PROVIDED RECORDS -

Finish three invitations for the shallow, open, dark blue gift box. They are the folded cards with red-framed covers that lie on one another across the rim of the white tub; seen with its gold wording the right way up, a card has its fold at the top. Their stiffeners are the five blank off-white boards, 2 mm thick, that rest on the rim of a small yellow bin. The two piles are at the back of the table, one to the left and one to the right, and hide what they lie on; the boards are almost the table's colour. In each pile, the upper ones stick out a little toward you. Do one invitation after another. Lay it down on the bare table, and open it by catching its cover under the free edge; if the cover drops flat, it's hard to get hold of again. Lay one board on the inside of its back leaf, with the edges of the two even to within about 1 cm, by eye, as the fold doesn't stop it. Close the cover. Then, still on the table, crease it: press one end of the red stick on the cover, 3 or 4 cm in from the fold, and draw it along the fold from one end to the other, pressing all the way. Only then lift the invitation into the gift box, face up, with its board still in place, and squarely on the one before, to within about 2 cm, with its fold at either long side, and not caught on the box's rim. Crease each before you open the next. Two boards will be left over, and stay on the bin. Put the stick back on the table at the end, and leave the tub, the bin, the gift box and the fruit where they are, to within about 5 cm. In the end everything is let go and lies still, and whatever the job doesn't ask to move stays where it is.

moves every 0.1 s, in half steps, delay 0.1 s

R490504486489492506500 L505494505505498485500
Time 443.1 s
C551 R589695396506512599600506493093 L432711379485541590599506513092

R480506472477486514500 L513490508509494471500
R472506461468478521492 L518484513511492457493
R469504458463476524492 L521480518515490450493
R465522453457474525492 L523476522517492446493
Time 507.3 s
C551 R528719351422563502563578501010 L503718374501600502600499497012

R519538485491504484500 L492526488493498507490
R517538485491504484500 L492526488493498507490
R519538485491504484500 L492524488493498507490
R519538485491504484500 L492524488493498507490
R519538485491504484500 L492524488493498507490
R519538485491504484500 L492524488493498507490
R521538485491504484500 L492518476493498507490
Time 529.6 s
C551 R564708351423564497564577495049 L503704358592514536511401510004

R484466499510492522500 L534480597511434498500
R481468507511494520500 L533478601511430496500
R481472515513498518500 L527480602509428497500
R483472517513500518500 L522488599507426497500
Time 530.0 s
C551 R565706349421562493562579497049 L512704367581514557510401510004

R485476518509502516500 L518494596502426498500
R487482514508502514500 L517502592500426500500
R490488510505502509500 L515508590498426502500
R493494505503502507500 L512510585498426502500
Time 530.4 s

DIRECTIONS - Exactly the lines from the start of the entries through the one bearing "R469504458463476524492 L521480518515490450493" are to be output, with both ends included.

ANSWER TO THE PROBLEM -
Finish three invitations for the shallow, open, dark blue gift box. They are the folded cards with red-framed covers that lie on one another across the rim of the white tub; seen with its gold wording the right way up, a card has its fold at the top. Their stiffeners are the five blank off-white boards, 2 mm thick, that rest on the rim of a small yellow bin. The two piles are at the back of the table, one to the left and one to the right, and hide what they lie on; the boards are almost the table's colour. In each pile, the upper ones stick out a little toward you. Do one invitation after another. Lay it down on the bare table, and open it by catching its cover under the free edge; if the cover drops flat, it's hard to get hold of again. Lay one board on the inside of its back leaf, with the edges of the two even to within about 1 cm, by eye, as the fold doesn't stop it. Close the cover. Then, still on the table, crease it: press one end of the red stick on the cover, 3 or 4 cm in from the fold, and draw it along the fold from one end to the other, pressing all the way. Only then lift the invitation into the gift box, face up, with its board still in place, and squarely on the one before, to within about 2 cm, with its fold at either long side, and not caught on the box's rim. Crease each before you open the next. Two boards will be left over, and stay on the bin. Put the stick back on the table at the end, and leave the tub, the bin, the gift box and the fruit where they are, to within about 5 cm. In the end everything is let go and lies still, and whatever the job doesn't ask to move stays where it is.

moves every 0.1 s, in half steps, delay 0.1 s

R490504486489492506500 L505494505505498485500
Time 443.1 s
C551 R589695396506512599600506493093 L432711379485541590599506513092

R480506472477486514500 L513490508509494471500
R472506461468478521492 L518484513511492457493
R469504458463476524492 L521480518515490450493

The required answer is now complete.